Roussalka (1972 – 1996) was a British Thoroughbred racehorse and broodmare. In a racing career which lasted from May 1974 until July 1976 she won seven of her seventeen races and was placed on four occasions. As a two-year-old in 1974 she won four races including the Cherry Hinton Stakes and the Princess Margaret Stakes. In the following year, she showed her best form in summer, winning the Coronation Stakes and the Nassau Stakes. In 1976 she ran only three times, but became the first filly to win the Nassau Stakes for a second time. She was then retired from racing and became a very successful broodmare.

==Background==
Roussalka was a "strong, robust" mare with a white star and snip and white socks on her hind legs bred by the Newmarket-based Dalham Hall Stud. Although she was bred in the United Kingdom, her immediate antecedents were all bred in the United States. She was sired by Habitat, an American-bred, British-raced miler who became one of the leading European stallions of the 1970s and 1980s. His other progeny included Habibti, Flying Water, Marwell, Rose Bowl and Steinlen and he was the British Champion broodmare sire on three occasions. Roussalka was first foal of the American-bred mare Oh So Fair who went on to produce Our Home (winner of the Child Stakes and runner-up in the 1000 Guineas), Etienne Gerard (Jersey Stakes) and the Fillies' Triple Crown winner Oh So Sharp.

As a yearling, Roussalka was offered for sale and bought for 21,000 guineas by Nicky Phillips, the owner of the Someries Stud. The filly was sent into training with Henry Cecil at his Marriott House stable in Newmarket.

==Racing career==

===1974: two-year-old season===
On her racecourse debut, Roussalka won a maiden race over five furlongs at Yarmouth Racecourse in May. On her next appearance in the Errol Stakes over the same distance at Ascot Racecourse in June she looked outpaced in the early stages but stayed on strongly to finish second, beaten a neck by the colt Raffindale. In July, the filly was moved up in class and distance to contest the Cherry Hinton Stakes over six furlongs at Newmarket Racecourse in which she was ridden by Lester Piggott and started at odds of 2/1. She took the lead a furlong and a half from the finish and went clear of her rivals, despite hanging left in the closing stages and won by four lengths from Mirthful Flirt. Over the same distance at Ascot in July she started the 4/9 favourite for the Princess Margaret Stakes. She showed impressive acceleration to take the lead approaching the final furlong and won by three length from Star of Bagdad giving Lester Piggott his 3,000th flat race win. Roussalka was less impressive when winning the Burmah Castrol Stakes at Kempton Park Racecourse on 31 August, prevailing by only a neck from Honey Pot. Henry Cecil reportedly said the filly had been unsuited by the slow early pace which led to the race developing into a two furlong sprint.

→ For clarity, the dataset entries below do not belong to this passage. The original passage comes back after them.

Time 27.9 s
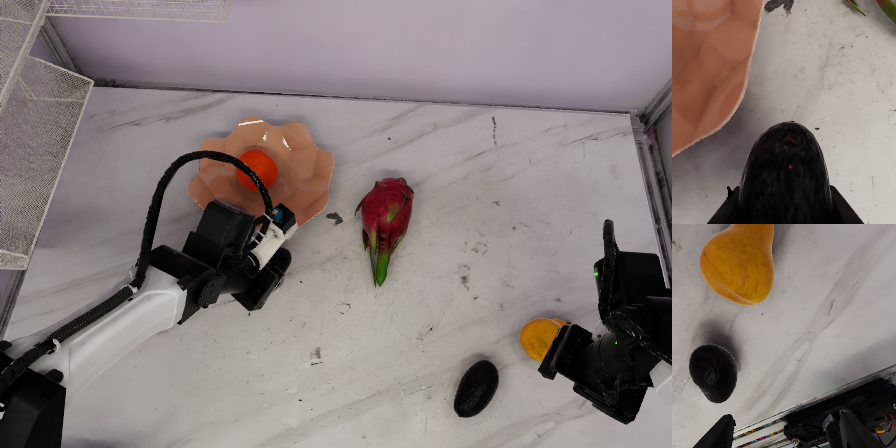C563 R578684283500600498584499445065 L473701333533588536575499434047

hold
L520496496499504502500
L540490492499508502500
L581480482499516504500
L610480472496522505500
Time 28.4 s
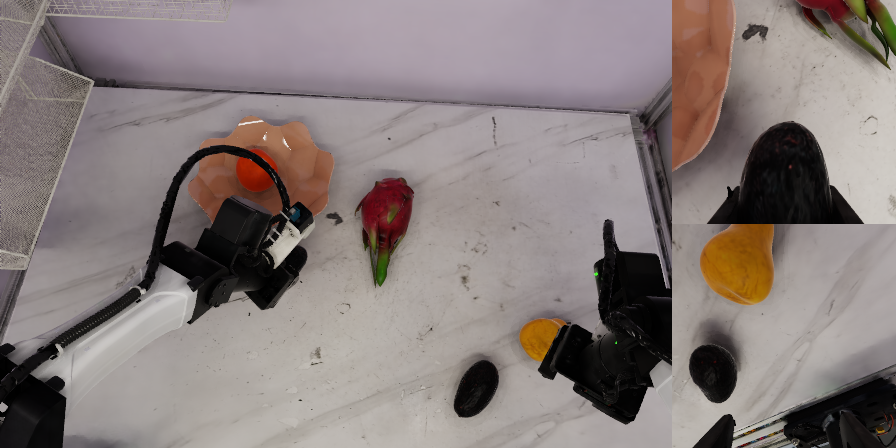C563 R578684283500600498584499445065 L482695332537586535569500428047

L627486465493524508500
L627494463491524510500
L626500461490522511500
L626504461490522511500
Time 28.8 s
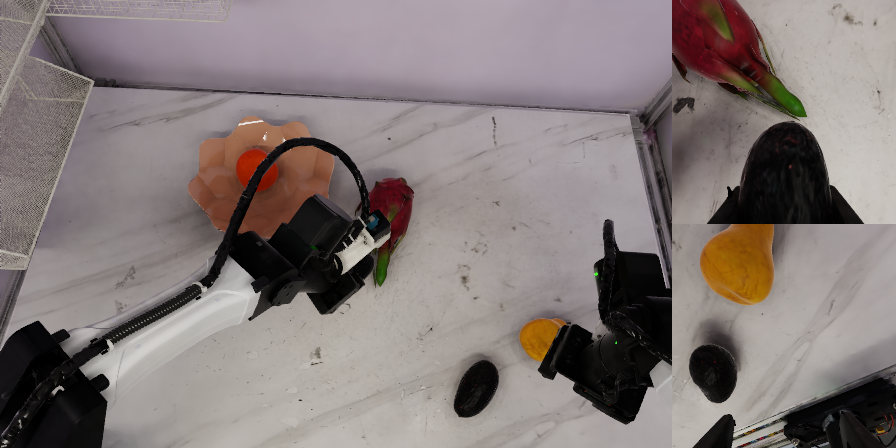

At Newmarket in October, Roussalka contested a very strong renewal of the Cheveley Park Stakes in which she finished fourth behind Cry of Truth, Delmora and Rose Bowl staying on in the closing stages without ever looking likely to win.

===1975: three-year-old season===
Roussalka took a long time to reach full fitness as a three-year-old and did not contest either the 1000 Guineas or the Oaks Stakes after running poorly in trial races: she was unplaced behind Rose Bowl in Nell Gwyn Stakes at Newmarket in April and unplaced again when moved up in distance for the Musidora Stakes at York Racecourse in May, finishing unplaced behind Moonlight Night, May Hill and Tender Camilla.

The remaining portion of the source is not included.